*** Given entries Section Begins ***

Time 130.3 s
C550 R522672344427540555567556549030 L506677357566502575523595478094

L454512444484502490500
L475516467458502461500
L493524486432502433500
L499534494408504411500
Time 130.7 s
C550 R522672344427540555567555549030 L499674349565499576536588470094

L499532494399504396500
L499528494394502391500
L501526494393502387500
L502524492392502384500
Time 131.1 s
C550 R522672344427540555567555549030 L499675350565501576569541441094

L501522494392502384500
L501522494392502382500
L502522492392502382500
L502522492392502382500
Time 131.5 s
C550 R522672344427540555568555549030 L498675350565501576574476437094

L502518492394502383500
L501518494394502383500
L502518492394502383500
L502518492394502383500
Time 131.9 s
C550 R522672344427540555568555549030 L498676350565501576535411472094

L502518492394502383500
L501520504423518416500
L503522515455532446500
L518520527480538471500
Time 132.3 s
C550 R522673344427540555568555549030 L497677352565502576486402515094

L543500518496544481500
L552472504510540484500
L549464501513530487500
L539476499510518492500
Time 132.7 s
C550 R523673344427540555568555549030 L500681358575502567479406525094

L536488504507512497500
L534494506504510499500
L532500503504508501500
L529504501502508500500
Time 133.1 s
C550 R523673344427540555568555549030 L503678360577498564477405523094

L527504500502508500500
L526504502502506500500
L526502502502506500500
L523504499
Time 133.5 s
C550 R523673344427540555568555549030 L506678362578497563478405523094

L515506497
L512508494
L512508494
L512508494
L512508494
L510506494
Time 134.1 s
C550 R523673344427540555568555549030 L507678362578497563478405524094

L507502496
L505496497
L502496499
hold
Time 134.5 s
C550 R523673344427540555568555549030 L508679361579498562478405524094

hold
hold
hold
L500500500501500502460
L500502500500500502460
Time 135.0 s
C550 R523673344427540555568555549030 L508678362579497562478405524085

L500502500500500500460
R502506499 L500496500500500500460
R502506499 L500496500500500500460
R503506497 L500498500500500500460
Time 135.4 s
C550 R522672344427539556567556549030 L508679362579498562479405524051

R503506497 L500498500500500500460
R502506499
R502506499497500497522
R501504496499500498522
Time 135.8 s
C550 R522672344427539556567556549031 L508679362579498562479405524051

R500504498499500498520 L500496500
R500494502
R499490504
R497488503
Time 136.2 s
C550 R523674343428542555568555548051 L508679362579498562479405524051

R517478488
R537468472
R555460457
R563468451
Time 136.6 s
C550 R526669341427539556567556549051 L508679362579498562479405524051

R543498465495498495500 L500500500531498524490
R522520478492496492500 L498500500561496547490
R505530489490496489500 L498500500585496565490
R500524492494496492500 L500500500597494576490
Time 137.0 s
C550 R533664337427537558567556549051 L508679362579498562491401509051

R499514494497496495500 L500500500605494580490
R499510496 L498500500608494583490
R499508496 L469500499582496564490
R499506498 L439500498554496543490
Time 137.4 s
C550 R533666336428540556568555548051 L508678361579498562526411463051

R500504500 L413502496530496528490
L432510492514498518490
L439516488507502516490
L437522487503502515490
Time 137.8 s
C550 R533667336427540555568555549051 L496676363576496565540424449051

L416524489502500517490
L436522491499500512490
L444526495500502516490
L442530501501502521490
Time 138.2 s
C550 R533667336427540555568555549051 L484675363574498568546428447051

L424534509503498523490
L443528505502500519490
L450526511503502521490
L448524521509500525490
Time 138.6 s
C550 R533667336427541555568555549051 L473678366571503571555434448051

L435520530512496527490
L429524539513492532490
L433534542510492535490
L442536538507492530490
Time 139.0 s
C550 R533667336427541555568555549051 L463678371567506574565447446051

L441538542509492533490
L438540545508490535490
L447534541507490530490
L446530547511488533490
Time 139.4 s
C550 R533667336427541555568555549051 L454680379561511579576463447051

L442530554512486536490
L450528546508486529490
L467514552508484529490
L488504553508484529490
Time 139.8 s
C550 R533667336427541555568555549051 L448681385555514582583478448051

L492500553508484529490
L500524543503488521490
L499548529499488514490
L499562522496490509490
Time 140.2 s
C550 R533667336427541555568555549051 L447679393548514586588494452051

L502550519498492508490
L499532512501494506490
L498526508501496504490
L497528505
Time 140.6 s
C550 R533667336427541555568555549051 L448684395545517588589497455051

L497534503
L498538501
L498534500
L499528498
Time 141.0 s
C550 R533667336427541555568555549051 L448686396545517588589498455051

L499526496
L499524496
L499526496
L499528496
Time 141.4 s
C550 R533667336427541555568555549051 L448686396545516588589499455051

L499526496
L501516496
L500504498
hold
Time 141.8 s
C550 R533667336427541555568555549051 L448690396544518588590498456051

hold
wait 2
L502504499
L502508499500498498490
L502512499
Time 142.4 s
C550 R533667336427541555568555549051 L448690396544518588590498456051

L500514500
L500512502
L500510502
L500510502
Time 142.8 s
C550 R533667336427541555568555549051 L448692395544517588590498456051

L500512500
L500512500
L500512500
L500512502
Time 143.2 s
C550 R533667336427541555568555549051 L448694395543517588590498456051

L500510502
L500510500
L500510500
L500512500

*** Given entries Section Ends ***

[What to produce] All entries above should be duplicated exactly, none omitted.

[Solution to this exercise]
Time 130.3 s
C550 R522672344427540555567556549030 L506677357566502575523595478094

L454512444484502490500
L475516467458502461500
L493524486432502433500
L499534494408504411500
Time 130.7 s
C550 R522672344427540555567555549030 L499674349565499576536588470094

L499532494399504396500
L499528494394502391500
L501526494393502387500
L502524492392502384500
Time 131.1 s
C550 R522672344427540555567555549030 L499675350565501576569541441094

L501522494392502384500
L501522494392502382500
L502522492392502382500
L502522492392502382500
Time 131.5 s
C550 R522672344427540555568555549030 L498675350565501576574476437094

L502518492394502383500
L501518494394502383500
L502518492394502383500
L502518492394502383500
Time 131.9 s
C550 R522672344427540555568555549030 L498676350565501576535411472094

L502518492394502383500
L501520504423518416500
L503522515455532446500
L518520527480538471500
Time 132.3 s
C550 R522673344427540555568555549030 L497677352565502576486402515094

L543500518496544481500
L552472504510540484500
L549464501513530487500
L539476499510518492500
Time 132.7 s
C550 R523673344427540555568555549030 L500681358575502567479406525094

L536488504507512497500
L534494506504510499500
L532500503504508501500
L529504501502508500500
Time 133.1 s
C550 R523673344427540555568555549030 L503678360577498564477405523094

L527504500502508500500
L526504502502506500500
L526502502502506500500
L523504499
Time 133.5 s
C550 R523673344427540555568555549030 L506678362578497563478405523094

L515506497
L512508494
L512508494
L512508494
L512508494
L510506494
Time 134.1 s
C550 R523673344427540555568555549030 L507678362578497563478405524094

L507502496
L505496497
L502496499
hold
Time 134.5 s
C550 R523673344427540555568555549030 L508679361579498562478405524094

hold
hold
hold
L500500500501500502460
L500502500500500502460
Time 135.0 s
C550 R523673344427540555568555549030 L508678362579497562478405524085

L500502500500500500460
R502506499 L500496500500500500460
R502506499 L500496500500500500460
R503506497 L500498500500500500460
Time 135.4 s
C550 R522672344427539556567556549030 L508679362579498562479405524051

R503506497 L500498500500500500460
R502506499
R502506499497500497522
R501504496499500498522
Time 135.8 s
C550 R522672344427539556567556549031 L508679362579498562479405524051

R500504498499500498520 L500496500
R500494502
R499490504
R497488503
Time 136.2 s
C550 R523674343428542555568555548051 L508679362579498562479405524051

R517478488
R537468472
R555460457
R563468451
Time 136.6 s
C550 R526669341427539556567556549051 L508679362579498562479405524051

R543498465495498495500 L500500500531498524490
R522520478492496492500 L498500500561496547490
R505530489490496489500 L498500500585496565490
R500524492494496492500 L500500500597494576490
Time 137.0 s
C550 R533664337427537558567556549051 L508679362579498562491401509051

R499514494497496495500 L500500500605494580490
R499510496 L498500500608494583490
R499508496 L469500499582496564490
R499506498 L439500498554496543490
Time 137.4 s
C550 R533666336428540556568555548051 L508678361579498562526411463051

R500504500 L413502496530496528490
L432510492514498518490
L439516488507502516490
L437522487503502515490
Time 137.8 s
C550 R533667336427540555568555549051 L496676363576496565540424449051

L416524489502500517490
L436522491499500512490
L444526495500502516490
L442530501501502521490
Time 138.2 s
C550 R533667336427540555568555549051 L484675363574498568546428447051

L424534509503498523490
L443528505502500519490
L450526511503502521490
L448524521509500525490
Time 138.6 s
C550 R533667336427541555568555549051 L473678366571503571555434448051

L435520530512496527490
L429524539513492532490
L433534542510492535490
L442536538507492530490
Time 139.0 s
C550 R533667336427541555568555549051 L463678371567506574565447446051

L441538542509492533490
L438540545508490535490
L447534541507490530490
L446530547511488533490
Time 139.4 s
C550 R533667336427541555568555549051 L454680379561511579576463447051

L442530554512486536490
L450528546508486529490
L467514552508484529490
L488504553508484529490
Time 139.8 s
C550 R533667336427541555568555549051 L448681385555514582583478448051

L492500553508484529490
L500524543503488521490
L499548529499488514490
L499562522496490509490
Time 140.2 s
C550 R533667336427541555568555549051 L447679393548514586588494452051

L502550519498492508490
L499532512501494506490
L498526508501496504490
L497528505
Time 140.6 s
C550 R533667336427541555568555549051 L448684395545517588589497455051

L497534503
L498538501
L498534500
L499528498
Time 141.0 s
C550 R533667336427541555568555549051 L448686396545517588589498455051

L499526496
L499524496
L499526496
L499528496
Time 141.4 s
C550 R533667336427541555568555549051 L448686396545516588589499455051

L499526496
L501516496
L500504498
hold
Time 141.8 s
C550 R533667336427541555568555549051 L448690396544518588590498456051

hold
wait 2
L502504499
L502508499500498498490
L502512499
Time 142.4 s
C550 R533667336427541555568555549051 L448690396544518588590498456051

L500514500
L500512502
L500510502
L500510502
Time 142.8 s
C550 R533667336427541555568555549051 L448692395544517588590498456051

L500512500
L500512500
L500512500
L500512502
Time 143.2 s
C550 R533667336427541555568555549051 L448694395543517588590498456051

L500510502
L500510500
L500510500
L500512500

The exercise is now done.